- UTF-8, XML, ASCII
- , 2018 Release:
The SPECIALIST lexicon is a large syntactic lexicon of biomedical and general English, designed/developed to provide the lexical information needed for the SPECIALIST Natural Language Processing System (NLP) which includes SemRep, MetaMap, and the Lexical Tools. It is intended to be a general English lexicon that includes many biomedical terms. Coverage includes both commonly occurring English words and biomedical vocabulary from a variety of sources. These include (not limited to) MEDLINE citation records, terms in the Dorland's Illustrated Medical dictionary, the 10,000 most frequent words listed in the American Heritage Word Frequency book and the 2,000 lexical items used in the controlled definitions of Longman's Dictionary of Contemporary English. The lexicon entry for each lexical item (word or term) records the syntactic, morphological (inflection and derivation), and orthographic (spelling variants) information needed by the SPECIALIST NLP System.

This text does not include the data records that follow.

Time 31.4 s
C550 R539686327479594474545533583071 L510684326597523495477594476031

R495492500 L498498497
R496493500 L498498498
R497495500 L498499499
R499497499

The SPECIALIST LEXICON (unit lexical record formatted file) along with relational files are released annually as one of the UMLS Knowledge Sources since 1994. In addition to its distribution with the UMLS, it is available as an open source resource subject to these terms and conditions. The XML format of unit lexical record was first available in 2003 through LexAccess. In 2006, XML schemas and JAXB (Java Architecture XML Binding) APIs are released. In addition, all files are released in UTF-8 format. In 2009, a pure ASCII file, LEXICON.ascii, is added to the annual release for NLP projects interests only in ASCII. In 2013, all derivations in Lexicon (including zeroD, suffixD, and prefixD) along with negation information are added to annual release (derivation.data, DM.DB) by a systematic methodology. In 2017, a new system is developed to add all synonymous terms in the Lexicon (lexSynonyms) to the synonym database file (SM.DB).